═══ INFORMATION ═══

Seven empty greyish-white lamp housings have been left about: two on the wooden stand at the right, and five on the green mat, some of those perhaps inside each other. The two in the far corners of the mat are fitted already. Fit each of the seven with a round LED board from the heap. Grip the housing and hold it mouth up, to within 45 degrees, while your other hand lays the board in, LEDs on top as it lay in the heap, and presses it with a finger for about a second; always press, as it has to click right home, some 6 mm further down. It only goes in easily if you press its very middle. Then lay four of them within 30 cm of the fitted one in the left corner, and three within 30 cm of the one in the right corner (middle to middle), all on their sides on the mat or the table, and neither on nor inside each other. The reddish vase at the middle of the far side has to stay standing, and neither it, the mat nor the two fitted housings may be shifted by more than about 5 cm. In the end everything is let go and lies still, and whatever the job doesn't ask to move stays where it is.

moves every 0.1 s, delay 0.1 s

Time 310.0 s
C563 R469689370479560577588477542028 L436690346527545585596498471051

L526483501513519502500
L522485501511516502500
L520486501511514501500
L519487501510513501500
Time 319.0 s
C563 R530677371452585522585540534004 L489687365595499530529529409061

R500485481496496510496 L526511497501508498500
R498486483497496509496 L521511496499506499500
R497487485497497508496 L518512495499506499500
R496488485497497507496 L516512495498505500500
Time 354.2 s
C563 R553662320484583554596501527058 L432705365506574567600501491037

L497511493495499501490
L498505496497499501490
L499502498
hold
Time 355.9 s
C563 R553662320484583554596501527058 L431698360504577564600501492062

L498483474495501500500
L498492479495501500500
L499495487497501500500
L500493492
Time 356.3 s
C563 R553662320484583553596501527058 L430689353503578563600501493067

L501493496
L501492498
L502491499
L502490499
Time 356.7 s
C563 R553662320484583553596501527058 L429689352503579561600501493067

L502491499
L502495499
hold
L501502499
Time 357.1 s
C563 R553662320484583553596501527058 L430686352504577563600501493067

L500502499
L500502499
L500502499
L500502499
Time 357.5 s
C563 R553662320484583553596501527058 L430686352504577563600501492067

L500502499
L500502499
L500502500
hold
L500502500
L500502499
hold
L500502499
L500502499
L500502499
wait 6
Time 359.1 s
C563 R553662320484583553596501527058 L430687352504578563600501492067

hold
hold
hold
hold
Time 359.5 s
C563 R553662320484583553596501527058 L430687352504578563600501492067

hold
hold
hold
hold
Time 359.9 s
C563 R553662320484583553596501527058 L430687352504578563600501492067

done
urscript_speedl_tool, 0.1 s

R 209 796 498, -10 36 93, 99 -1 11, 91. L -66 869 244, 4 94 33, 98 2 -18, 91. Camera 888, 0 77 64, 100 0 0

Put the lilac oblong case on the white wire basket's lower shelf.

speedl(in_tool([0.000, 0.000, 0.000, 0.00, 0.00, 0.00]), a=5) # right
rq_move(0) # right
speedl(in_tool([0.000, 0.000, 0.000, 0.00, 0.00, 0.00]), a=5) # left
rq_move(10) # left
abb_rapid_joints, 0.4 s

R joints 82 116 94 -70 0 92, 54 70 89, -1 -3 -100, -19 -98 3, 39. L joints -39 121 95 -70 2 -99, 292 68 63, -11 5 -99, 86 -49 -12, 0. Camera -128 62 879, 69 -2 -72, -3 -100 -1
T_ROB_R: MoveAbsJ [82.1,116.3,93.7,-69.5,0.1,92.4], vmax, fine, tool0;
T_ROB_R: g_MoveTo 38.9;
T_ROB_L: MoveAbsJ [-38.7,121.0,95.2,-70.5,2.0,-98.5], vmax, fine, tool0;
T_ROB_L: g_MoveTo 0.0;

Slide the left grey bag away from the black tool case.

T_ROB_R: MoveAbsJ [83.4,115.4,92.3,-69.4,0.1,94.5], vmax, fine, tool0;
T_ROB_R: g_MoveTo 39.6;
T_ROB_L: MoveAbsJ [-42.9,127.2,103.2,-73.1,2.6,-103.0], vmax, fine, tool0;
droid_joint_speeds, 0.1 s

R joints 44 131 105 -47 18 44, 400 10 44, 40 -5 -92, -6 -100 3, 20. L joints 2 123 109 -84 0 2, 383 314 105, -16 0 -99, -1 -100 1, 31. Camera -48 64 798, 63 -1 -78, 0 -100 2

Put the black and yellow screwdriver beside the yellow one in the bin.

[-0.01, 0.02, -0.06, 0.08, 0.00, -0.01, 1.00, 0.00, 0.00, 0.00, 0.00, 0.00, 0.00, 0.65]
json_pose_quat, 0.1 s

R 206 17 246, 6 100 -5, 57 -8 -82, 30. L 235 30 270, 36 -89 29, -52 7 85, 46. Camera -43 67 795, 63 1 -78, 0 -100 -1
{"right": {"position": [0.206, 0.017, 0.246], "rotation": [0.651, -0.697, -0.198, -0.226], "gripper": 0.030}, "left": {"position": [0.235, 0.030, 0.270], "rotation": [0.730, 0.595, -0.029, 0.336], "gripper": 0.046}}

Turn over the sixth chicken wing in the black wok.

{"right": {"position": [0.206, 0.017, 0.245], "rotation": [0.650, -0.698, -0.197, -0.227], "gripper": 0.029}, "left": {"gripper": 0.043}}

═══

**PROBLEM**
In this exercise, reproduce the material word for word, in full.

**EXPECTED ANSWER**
Seven empty greyish-white lamp housings have been left about: two on the wooden stand at the right, and five on the green mat, some of those perhaps inside each other. The two in the far corners of the mat are fitted already. Fit each of the seven with a round LED board from the heap. Grip the housing and hold it mouth up, to within 45 degrees, while your other hand lays the board in, LEDs on top as it lay in the heap, and presses it with a finger for about a second; always press, as it has to click right home, some 6 mm further down. It only goes in easily if you press its very middle. Then lay four of them within 30 cm of the fitted one in the left corner, and three within 30 cm of the one in the right corner (middle to middle), all on their sides on the mat or the table, and neither on nor inside each other. The reddish vase at the middle of the far side has to stay standing, and neither it, the mat nor the two fitted housings may be shifted by more than about 5 cm. In the end everything is let go and lies still, and whatever the job doesn't ask to move stays where it is.

moves every 0.1 s, delay 0.1 s

Time 310.0 s
C563 R469689370479560577588477542028 L436690346527545585596498471051

L526483501513519502500
L522485501511516502500
L520486501511514501500
L519487501510513501500
Time 319.0 s
C563 R530677371452585522585540534004 L489687365595499530529529409061

R500485481496496510496 L526511497501508498500
R498486483497496509496 L521511496499506499500
R497487485497497508496 L518512495499506499500
R496488485497497507496 L516512495498505500500
Time 354.2 s
C563 R553662320484583554596501527058 L432705365506574567600501491037

L497511493495499501490
L498505496497499501490
L499502498
hold
Time 355.9 s
C563 R553662320484583554596501527058 L431698360504577564600501492062

L498483474495501500500
L498492479495501500500
L499495487497501500500
L500493492
Time 356.3 s
C563 R553662320484583553596501527058 L430689353503578563600501493067

L501493496
L501492498
L502491499
L502490499
Time 356.7 s
C563 R553662320484583553596501527058 L429689352503579561600501493067

L502491499
L502495499
hold
L501502499
Time 357.1 s
C563 R553662320484583553596501527058 L430686352504577563600501493067

L500502499
L500502499
L500502499
L500502499
Time 357.5 s
C563 R553662320484583553596501527058 L430686352504577563600501492067

L500502499
L500502499
L500502500
hold
L500502500
L500502499
hold
L500502499
L500502499
L500502499
wait 6
Time 359.1 s
C563 R553662320484583553596501527058 L430687352504578563600501492067

hold
hold
hold
hold
Time 359.5 s
C563 R553662320484583553596501527058 L430687352504578563600501492067

hold
hold
hold
hold
Time 359.9 s
C563 R553662320484583553596501527058 L430687352504578563600501492067

done
urscript_speedl_tool, 0.1 s

R 209 796 498, -10 36 93, 99 -1 11, 91. L -66 869 244, 4 94 33, 98 2 -18, 91. Camera 888, 0 77 64, 100 0 0

Put the lilac oblong case on the white wire basket's lower shelf.

speedl(in_tool([0.000, 0.000, 0.000, 0.00, 0.00, 0.00]), a=5) # right
rq_move(0) # right
speedl(in_tool([0.000, 0.000, 0.000, 0.00, 0.00, 0.00]), a=5) # left
rq_move(10) # left
abb_rapid_joints, 0.4 s

R joints 82 116 94 -70 0 92, 54 70 89, -1 -3 -100, -19 -98 3, 39. L joints -39 121 95 -70 2 -99, 292 68 63, -11 5 -99, 86 -49 -12, 0. Camera -128 62 879, 69 -2 -72, -3 -100 -1
T_ROB_R: MoveAbsJ [82.1,116.3,93.7,-69.5,0.1,92.4], vmax, fine, tool0;
T_ROB_R: g_MoveTo 38.9;
T_ROB_L: MoveAbsJ [-38.7,121.0,95.2,-70.5,2.0,-98.5], vmax, fine, tool0;
T_ROB_L: g_MoveTo 0.0;

Slide the left grey bag away from the black tool case.

T_ROB_R: MoveAbsJ [83.4,115.4,92.3,-69.4,0.1,94.5], vmax, fine, tool0;
T_ROB_R: g_MoveTo 39.6;
T_ROB_L: MoveAbsJ [-42.9,127.2,103.2,-73.1,2.6,-103.0], vmax, fine, tool0;
droid_joint_speeds, 0.1 s

R joints 44 131 105 -47 18 44, 400 10 44, 40 -5 -92, -6 -100 3, 20. L joints 2 123 109 -84 0 2, 383 314 105, -16 0 -99, -1 -100 1, 31. Camera -48 64 798, 63 -1 -78, 0 -100 2

Put the black and yellow screwdriver beside the yellow one in the bin.

[-0.01, 0.02, -0.06, 0.08, 0.00, -0.01, 1.00, 0.00, 0.00, 0.00, 0.00, 0.00, 0.00, 0.65]
json_pose_quat, 0.1 s

R 206 17 246, 6 100 -5, 57 -8 -82, 30. L 235 30 270, 36 -89 29, -52 7 85, 46. Camera -43 67 795, 63 1 -78, 0 -100 -1
{"right": {"position": [0.206, 0.017, 0.246], "rotation": [0.651, -0.697, -0.198, -0.226], "gripper": 0.030}, "left": {"position": [0.235, 0.030, 0.270], "rotation": [0.730, 0.595, -0.029, 0.336], "gripper": 0.046}}

Turn over the sixth chicken wing in the black wok.

{"right": {"position": [0.206, 0.017, 0.245], "rotation": [0.650, -0.698, -0.197, -0.227], "gripper": 0.029}, "left": {"gripper": 0.043}}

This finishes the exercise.